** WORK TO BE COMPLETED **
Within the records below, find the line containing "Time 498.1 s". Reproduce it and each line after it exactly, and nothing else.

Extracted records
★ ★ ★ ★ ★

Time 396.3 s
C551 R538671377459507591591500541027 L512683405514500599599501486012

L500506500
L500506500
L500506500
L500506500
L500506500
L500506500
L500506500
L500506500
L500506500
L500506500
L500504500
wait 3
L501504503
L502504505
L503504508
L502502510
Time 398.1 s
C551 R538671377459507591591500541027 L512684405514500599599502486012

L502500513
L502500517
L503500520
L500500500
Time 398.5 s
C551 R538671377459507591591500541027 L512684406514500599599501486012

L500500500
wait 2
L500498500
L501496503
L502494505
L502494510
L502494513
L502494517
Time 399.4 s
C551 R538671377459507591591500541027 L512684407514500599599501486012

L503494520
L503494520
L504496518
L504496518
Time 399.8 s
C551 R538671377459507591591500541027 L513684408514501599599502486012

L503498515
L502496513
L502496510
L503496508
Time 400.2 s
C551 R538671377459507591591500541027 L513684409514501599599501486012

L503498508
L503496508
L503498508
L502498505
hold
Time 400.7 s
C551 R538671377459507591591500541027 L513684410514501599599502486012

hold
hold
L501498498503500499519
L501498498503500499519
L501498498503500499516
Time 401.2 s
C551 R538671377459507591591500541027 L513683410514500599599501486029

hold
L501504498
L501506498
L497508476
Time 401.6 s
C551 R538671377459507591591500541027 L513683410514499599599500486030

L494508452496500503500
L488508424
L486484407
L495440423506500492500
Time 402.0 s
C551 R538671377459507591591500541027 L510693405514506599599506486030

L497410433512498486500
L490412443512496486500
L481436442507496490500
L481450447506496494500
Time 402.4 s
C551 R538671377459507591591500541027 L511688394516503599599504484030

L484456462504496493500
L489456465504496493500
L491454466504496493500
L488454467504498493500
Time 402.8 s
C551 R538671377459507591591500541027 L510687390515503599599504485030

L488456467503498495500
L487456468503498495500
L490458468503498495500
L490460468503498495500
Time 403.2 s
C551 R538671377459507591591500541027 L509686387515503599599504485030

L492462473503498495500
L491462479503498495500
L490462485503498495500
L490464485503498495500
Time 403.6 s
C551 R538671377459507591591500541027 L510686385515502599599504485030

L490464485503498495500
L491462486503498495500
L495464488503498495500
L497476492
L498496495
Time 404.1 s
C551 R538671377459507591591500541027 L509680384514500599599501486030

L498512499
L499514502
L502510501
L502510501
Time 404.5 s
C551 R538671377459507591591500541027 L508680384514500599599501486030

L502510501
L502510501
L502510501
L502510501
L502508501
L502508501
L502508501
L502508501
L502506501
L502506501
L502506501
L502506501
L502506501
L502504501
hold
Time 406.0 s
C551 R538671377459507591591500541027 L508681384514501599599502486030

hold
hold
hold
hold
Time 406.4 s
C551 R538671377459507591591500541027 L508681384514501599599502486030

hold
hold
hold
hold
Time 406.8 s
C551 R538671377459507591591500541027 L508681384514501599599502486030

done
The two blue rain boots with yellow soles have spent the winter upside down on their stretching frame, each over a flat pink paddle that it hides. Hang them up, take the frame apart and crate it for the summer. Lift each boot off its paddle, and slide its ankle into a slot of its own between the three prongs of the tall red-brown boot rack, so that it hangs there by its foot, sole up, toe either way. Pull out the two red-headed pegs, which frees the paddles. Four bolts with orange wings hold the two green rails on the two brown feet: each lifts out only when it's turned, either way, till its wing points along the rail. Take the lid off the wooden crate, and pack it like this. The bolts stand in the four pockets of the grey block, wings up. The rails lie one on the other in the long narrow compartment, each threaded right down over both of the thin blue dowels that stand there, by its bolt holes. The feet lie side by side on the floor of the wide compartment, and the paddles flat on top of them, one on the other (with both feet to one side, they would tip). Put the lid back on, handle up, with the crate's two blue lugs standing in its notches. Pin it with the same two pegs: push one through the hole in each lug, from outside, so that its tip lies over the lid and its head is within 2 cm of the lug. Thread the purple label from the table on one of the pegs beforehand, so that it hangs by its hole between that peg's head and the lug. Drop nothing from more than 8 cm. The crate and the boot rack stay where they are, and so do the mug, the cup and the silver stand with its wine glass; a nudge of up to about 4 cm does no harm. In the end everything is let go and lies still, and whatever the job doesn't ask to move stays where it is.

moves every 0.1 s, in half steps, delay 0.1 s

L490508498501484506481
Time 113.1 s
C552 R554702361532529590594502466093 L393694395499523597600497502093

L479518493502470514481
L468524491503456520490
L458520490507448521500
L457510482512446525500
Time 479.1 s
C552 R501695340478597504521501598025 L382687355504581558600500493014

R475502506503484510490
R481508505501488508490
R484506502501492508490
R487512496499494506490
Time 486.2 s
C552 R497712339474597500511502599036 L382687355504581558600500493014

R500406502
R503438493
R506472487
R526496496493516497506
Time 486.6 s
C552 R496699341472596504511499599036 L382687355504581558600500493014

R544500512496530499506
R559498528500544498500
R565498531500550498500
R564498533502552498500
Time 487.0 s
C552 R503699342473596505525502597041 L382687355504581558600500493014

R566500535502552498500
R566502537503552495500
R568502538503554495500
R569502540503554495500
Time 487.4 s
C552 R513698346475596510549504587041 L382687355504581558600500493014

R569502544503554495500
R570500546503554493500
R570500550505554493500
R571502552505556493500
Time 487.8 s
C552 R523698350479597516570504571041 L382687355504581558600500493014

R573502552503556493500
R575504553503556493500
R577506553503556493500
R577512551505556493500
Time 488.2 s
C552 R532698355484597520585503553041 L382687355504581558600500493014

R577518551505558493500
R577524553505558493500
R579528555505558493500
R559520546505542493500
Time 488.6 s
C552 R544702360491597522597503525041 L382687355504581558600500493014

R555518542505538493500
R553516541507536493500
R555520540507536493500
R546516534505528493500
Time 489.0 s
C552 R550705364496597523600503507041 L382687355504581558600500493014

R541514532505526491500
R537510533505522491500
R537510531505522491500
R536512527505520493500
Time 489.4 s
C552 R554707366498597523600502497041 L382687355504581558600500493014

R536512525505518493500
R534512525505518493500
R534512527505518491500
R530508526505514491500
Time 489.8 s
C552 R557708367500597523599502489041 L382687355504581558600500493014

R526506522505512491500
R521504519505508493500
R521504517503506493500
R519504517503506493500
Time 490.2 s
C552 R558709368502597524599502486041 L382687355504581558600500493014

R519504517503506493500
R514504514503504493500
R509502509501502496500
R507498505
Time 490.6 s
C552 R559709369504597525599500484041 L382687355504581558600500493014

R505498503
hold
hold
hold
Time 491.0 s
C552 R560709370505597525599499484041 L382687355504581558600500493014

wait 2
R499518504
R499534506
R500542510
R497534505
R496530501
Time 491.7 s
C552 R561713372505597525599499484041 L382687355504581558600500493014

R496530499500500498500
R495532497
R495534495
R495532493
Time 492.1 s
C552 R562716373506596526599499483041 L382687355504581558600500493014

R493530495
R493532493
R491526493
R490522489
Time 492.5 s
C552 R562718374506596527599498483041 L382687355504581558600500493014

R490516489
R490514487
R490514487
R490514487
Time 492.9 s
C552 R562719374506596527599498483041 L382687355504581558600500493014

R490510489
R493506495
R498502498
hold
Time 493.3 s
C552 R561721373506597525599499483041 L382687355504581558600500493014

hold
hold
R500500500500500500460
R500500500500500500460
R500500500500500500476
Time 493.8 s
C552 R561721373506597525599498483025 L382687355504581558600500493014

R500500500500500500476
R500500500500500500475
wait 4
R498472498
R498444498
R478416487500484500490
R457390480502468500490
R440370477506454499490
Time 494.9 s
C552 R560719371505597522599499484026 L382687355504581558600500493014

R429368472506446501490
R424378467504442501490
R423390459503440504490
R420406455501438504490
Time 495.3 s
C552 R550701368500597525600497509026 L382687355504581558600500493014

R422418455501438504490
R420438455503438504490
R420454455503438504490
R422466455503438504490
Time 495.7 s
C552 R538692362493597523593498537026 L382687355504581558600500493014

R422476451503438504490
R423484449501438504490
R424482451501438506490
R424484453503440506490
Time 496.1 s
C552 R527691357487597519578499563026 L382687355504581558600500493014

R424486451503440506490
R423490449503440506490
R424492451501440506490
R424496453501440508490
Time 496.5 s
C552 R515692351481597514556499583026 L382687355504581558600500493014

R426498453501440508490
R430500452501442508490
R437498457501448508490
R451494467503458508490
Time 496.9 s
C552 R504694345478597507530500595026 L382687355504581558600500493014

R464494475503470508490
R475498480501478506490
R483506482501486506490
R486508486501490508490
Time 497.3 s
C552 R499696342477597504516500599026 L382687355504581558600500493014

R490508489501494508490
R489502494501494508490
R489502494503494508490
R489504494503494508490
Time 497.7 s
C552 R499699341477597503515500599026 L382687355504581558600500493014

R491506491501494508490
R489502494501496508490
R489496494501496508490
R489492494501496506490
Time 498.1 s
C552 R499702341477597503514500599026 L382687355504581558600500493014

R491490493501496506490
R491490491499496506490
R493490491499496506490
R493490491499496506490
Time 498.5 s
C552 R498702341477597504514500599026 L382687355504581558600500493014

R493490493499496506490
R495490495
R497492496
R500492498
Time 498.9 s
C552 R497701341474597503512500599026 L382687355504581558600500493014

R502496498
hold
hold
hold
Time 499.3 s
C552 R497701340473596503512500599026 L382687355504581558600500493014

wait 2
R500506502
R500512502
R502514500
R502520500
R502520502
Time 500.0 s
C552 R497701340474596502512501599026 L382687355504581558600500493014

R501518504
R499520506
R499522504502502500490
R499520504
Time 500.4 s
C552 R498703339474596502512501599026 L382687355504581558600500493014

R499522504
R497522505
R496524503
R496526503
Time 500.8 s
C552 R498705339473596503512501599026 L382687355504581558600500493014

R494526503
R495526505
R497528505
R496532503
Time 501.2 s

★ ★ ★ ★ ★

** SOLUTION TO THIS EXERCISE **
Time 498.1 s
C552 R499702341477597503514500599026 L382687355504581558600500493014

R491490493501496506490
R491490491499496506490
R493490491499496506490
R493490491499496506490
Time 498.5 s
C552 R498702341477597504514500599026 L382687355504581558600500493014

R493490493499496506490
R495490495
R497492496
R500492498
Time 498.9 s
C552 R497701341474597503512500599026 L382687355504581558600500493014

R502496498
hold
hold
hold
Time 499.3 s
C552 R497701340473596503512500599026 L382687355504581558600500493014

wait 2
R500506502
R500512502
R502514500
R502520500
R502520502
Time 500.0 s
C552 R497701340474596502512501599026 L382687355504581558600500493014

R501518504
R499520506
R499522504502502500490
R499520504
Time 500.4 s
C552 R498703339474596502512501599026 L382687355504581558600500493014

R499522504
R497522505
R496524503
R496526503
Time 500.8 s
C552 R498705339473596503512501599026 L382687355504581558600500493014

R494526503
R495526505
R497528505
R496532503
Time 501.2 s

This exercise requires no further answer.